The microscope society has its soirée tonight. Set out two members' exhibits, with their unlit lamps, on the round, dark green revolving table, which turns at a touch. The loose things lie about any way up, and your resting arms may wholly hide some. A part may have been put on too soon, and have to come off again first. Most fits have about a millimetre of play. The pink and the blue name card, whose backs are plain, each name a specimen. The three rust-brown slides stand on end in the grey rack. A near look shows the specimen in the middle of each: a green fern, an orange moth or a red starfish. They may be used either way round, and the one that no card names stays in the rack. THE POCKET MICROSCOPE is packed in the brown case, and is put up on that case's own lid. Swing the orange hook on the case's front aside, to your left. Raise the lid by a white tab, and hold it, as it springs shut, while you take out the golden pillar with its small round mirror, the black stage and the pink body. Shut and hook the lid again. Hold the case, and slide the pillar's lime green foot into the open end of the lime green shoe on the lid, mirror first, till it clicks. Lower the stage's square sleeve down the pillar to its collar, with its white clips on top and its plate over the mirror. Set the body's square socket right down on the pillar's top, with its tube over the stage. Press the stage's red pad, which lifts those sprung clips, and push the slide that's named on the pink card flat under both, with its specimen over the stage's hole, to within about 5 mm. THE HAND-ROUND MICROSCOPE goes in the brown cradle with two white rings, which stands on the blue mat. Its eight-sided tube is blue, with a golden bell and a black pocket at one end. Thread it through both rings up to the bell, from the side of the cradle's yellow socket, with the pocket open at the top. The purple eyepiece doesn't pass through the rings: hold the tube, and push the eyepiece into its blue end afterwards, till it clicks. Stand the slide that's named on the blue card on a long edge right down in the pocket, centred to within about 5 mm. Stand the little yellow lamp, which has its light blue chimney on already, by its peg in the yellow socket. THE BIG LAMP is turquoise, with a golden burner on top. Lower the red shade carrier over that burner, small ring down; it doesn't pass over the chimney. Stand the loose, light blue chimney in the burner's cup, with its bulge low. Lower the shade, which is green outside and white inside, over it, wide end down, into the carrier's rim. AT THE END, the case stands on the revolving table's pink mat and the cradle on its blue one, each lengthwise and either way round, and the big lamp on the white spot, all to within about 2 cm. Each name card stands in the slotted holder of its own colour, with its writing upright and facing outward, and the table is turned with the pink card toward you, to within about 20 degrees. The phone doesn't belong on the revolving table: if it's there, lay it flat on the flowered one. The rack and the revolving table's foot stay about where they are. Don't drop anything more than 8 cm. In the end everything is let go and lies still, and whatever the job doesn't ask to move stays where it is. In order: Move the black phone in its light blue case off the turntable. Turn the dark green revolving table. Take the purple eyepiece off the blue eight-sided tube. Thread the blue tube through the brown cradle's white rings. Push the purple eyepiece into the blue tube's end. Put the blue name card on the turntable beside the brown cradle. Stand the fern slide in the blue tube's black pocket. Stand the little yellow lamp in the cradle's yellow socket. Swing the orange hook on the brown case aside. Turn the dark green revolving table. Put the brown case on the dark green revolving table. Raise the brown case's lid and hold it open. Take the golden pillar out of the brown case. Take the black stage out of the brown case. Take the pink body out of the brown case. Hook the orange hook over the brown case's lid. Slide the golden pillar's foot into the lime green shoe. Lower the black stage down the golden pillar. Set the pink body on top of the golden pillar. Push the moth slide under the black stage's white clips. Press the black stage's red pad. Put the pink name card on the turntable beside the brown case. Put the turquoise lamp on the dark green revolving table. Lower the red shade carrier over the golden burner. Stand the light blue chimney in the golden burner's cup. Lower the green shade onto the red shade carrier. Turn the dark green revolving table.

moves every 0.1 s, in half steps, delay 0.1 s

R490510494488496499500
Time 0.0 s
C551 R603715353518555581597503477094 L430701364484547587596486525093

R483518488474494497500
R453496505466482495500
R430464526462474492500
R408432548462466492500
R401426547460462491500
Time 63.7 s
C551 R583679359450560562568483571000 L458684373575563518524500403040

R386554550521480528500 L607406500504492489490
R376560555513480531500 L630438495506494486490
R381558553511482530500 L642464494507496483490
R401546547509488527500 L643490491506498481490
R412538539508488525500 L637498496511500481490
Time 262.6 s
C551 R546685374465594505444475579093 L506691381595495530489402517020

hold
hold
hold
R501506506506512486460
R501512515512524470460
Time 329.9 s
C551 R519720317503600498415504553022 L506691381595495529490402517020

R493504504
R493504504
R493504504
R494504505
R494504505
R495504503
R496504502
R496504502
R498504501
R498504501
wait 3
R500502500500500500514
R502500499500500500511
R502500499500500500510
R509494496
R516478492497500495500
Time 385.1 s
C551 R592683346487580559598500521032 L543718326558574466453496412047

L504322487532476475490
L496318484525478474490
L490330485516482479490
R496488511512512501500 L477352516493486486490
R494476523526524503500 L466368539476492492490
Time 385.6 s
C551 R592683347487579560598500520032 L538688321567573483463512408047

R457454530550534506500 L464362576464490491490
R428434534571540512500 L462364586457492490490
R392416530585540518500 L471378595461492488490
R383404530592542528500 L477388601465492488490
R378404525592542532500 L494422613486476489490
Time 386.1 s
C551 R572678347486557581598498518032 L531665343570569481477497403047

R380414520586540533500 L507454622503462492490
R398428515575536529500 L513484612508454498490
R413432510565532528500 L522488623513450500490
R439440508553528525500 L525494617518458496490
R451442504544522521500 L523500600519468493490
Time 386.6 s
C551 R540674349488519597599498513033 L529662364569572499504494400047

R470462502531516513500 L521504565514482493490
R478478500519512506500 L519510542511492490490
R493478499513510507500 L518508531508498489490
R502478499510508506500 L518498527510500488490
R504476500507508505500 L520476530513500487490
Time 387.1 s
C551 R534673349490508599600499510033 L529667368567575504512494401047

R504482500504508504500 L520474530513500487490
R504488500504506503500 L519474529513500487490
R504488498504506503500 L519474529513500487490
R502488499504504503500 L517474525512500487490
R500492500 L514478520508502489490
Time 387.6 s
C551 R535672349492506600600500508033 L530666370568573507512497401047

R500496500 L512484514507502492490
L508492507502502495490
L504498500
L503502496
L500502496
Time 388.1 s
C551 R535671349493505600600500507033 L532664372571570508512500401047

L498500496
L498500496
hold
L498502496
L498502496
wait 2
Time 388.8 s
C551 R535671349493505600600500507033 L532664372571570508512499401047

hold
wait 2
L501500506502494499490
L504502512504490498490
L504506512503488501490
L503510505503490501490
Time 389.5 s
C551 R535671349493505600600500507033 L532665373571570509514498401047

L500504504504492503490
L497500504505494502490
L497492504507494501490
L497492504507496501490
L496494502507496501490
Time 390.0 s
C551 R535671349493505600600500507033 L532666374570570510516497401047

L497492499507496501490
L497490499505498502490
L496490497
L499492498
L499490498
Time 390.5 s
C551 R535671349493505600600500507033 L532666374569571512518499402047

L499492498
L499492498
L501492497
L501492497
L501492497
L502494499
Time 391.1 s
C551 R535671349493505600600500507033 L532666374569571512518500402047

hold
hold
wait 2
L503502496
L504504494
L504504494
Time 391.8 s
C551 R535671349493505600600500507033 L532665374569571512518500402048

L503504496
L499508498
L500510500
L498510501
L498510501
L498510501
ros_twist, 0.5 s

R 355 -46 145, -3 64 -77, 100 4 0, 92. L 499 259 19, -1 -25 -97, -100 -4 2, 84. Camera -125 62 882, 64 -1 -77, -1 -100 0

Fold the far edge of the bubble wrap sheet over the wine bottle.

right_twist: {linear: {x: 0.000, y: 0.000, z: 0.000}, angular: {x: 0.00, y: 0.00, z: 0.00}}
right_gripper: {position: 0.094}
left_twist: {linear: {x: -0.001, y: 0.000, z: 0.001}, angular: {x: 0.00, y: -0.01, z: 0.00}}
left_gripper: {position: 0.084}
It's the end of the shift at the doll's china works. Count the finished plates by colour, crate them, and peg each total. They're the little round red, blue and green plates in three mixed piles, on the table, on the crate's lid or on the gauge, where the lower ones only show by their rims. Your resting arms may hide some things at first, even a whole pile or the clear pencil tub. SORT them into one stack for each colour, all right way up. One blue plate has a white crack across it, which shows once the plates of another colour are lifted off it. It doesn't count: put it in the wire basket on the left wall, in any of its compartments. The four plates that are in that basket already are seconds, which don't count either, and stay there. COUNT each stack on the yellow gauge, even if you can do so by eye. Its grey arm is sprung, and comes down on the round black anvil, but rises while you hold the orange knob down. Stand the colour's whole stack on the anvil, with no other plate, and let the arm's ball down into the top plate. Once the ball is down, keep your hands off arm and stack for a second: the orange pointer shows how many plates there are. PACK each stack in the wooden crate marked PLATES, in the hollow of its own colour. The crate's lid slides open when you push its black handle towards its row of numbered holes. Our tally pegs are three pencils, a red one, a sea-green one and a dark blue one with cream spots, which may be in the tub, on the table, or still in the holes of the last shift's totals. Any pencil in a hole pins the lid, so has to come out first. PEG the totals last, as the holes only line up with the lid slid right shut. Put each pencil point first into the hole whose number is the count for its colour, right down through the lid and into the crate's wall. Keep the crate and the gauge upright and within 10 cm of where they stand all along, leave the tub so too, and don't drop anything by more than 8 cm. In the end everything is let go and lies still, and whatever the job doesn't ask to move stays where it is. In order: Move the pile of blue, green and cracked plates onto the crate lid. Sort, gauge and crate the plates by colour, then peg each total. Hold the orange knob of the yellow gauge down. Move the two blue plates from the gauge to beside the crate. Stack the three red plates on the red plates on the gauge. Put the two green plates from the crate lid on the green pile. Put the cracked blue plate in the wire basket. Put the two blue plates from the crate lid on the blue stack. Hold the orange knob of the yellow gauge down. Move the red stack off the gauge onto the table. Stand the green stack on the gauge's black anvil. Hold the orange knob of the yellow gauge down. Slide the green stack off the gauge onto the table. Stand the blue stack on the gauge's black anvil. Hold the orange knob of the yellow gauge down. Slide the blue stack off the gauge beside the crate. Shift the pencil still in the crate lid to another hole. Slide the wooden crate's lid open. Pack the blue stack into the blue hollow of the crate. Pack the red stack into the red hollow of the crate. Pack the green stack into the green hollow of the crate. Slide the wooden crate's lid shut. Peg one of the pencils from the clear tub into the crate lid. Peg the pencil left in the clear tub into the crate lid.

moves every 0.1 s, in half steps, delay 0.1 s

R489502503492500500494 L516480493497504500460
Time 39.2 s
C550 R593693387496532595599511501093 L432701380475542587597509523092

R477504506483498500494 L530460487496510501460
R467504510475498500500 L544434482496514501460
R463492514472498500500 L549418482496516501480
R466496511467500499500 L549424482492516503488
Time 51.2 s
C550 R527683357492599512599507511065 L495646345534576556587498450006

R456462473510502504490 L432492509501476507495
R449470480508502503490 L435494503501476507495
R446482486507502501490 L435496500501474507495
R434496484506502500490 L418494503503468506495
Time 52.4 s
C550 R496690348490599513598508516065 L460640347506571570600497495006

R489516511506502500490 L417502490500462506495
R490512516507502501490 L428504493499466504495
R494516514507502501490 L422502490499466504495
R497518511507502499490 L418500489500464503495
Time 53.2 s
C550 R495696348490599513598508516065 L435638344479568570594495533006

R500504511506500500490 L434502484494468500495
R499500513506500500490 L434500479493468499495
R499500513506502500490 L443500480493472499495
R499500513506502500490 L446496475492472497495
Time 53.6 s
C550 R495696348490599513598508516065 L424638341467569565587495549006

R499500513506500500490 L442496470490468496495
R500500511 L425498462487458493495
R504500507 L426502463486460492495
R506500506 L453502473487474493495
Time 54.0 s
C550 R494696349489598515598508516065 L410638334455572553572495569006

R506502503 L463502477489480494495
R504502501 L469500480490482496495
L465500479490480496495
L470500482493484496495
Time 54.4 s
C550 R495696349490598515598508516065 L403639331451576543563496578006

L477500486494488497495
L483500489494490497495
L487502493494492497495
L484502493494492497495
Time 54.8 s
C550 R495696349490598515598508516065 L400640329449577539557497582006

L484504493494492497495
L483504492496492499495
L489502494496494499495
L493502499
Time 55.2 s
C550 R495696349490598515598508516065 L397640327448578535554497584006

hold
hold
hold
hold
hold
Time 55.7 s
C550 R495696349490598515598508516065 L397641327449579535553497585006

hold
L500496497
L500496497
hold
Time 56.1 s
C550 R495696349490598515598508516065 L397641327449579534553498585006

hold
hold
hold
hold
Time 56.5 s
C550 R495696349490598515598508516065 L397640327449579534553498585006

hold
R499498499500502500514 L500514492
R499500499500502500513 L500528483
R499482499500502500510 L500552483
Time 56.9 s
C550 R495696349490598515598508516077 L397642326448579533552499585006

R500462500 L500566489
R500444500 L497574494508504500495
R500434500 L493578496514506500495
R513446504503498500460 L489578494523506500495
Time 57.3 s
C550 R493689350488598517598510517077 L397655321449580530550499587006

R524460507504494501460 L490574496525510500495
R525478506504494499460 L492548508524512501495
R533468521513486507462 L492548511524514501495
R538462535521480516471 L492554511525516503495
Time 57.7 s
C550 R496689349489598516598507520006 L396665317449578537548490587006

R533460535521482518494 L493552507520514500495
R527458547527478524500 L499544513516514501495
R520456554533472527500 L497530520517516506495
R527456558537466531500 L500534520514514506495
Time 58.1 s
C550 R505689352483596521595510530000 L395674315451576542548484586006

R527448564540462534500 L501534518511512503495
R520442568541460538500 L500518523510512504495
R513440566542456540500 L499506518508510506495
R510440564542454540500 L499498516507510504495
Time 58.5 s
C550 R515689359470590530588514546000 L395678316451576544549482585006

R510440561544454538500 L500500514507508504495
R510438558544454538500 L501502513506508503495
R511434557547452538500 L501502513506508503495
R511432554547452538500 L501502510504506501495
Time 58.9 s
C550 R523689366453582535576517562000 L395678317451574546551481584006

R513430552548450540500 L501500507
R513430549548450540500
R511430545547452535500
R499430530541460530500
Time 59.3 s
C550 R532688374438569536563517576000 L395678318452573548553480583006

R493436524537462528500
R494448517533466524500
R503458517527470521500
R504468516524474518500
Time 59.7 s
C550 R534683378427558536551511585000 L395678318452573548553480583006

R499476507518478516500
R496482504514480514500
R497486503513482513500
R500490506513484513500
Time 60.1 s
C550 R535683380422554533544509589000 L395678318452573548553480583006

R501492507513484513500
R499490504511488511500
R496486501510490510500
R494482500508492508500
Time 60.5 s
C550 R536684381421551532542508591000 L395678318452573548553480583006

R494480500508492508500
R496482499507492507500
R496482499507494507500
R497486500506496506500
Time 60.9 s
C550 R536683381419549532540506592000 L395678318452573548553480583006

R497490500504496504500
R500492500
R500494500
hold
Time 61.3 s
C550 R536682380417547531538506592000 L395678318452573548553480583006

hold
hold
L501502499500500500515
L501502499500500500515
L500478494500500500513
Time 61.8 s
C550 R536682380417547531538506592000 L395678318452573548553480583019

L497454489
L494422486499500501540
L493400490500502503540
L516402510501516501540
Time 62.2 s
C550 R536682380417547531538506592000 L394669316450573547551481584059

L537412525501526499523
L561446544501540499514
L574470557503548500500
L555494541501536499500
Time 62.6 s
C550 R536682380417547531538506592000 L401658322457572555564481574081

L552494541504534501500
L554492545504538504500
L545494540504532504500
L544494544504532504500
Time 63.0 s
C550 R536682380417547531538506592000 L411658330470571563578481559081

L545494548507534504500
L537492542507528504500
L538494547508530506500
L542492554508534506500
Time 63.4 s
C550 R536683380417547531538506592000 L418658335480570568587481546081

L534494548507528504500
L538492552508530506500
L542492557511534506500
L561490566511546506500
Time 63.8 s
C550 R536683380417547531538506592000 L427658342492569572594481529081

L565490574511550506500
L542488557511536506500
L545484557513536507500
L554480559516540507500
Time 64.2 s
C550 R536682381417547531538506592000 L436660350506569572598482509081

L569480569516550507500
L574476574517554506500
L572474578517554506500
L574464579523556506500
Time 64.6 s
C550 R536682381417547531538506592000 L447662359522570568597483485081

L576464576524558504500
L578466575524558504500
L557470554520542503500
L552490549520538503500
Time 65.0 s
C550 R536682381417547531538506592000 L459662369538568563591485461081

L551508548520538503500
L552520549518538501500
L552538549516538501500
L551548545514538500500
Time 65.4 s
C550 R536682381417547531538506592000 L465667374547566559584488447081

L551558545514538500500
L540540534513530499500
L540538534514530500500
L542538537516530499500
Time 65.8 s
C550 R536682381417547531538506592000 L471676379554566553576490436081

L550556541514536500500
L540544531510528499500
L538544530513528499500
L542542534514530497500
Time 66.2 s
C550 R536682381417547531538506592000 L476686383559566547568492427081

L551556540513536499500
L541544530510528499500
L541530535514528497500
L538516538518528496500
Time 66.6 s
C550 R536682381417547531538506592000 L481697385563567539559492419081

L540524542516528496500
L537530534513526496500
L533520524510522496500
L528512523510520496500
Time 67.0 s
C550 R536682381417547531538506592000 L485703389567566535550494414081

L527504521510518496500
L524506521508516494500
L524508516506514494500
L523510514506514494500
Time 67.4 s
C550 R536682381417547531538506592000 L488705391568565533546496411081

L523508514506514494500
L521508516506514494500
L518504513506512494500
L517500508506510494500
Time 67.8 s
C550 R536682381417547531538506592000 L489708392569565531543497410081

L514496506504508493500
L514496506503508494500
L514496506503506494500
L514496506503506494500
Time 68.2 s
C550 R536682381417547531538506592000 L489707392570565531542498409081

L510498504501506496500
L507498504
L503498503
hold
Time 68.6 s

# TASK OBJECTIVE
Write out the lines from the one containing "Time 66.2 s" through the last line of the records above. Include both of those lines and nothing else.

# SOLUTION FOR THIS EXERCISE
Time 66.2 s
C550 R536682381417547531538506592000 L476686383559566547568492427081

L551556540513536499500
L541544530510528499500
L541530535514528497500
L538516538518528496500
Time 66.6 s
C550 R536682381417547531538506592000 L481697385563567539559492419081

L540524542516528496500
L537530534513526496500
L533520524510522496500
L528512523510520496500
Time 67.0 s
C550 R536682381417547531538506592000 L485703389567566535550494414081

L527504521510518496500
L524506521508516494500
L524508516506514494500
L523510514506514494500
Time 67.4 s
C550 R536682381417547531538506592000 L488705391568565533546496411081

L523508514506514494500
L521508516506514494500
L518504513506512494500
L517500508506510494500
Time 67.8 s
C550 R536682381417547531538506592000 L489708392569565531543497410081

L514496506504508493500
L514496506503508494500
L514496506503506494500
L514496506503506494500
Time 68.2 s
C550 R536682381417547531538506592000 L489707392570565531542498409081

L510498504501506496500
L507498504
L503498503
hold
Time 68.6 s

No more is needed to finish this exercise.